Briggs became convinced that conservative dogma, with its insistent preoccupation with the end-time, was undermining Christianity.

Indeed, it is threatening to do so, as the right wing becomes increasingly pharisaical and less Christ-like.

Briggs:

Our standards teach that “the word of God is the only rule of faith and obedience,” and that “the authority of the Holy Scripture, for which it ought to be believed and obeyed, dependeth not upon the testimony of any man or church, but wholly upon God, the the author thereof.” How unorthodox it is therefore to set up another rule of prevalent opinion as a stumbling block to those who would accept the authority of the word of God alone.

He is obviously not arguing against confessionalism, as he’s citing the confessions. He’s condemning the man-made fundamentalist dogmas which condemn textual criticism but have no grounding in Scripture or the standards.

(I should note that Charles Briggs was excommunicated from the Presbyterian Church as a heretic for his views on inerrancy. Union Seminary remained loyal to him and separated from the denomination, and Charles Briggs became Episcopalian. This was one of the first major battles of the Fundamentalist movement. This is why I’m using him as a source. I wanted to see just how heretical this guy supposedly was, and it turns out he was not at all.)

Our confessions and credal statements affirm that inspired Scripture was without error in the original manuscripts.

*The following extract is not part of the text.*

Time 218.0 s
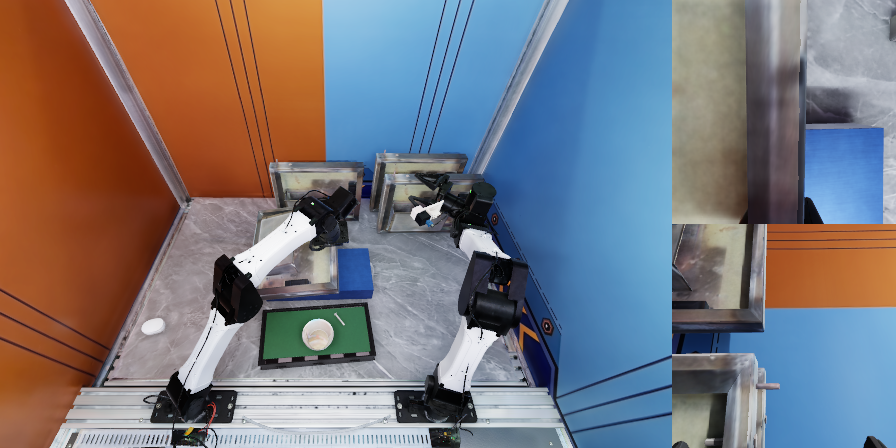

It is understood that errors have occurred, due to the production of several copies, and commentary being inserted by zealous scribes. The function of higher criticism is to try and dig down to what the original manuscripts must have said. Those who do this work should certainly not be ostracized or excommunicated! It’s the obvious next step for theological exegetes who strongly affirm the inerrancy of the original texts, to find out what the original was. Fundamentalists ought to recognize that what could drive someone to do such a thing might be a hunger for the knowledge of Scripture rather than a desire to undermine it.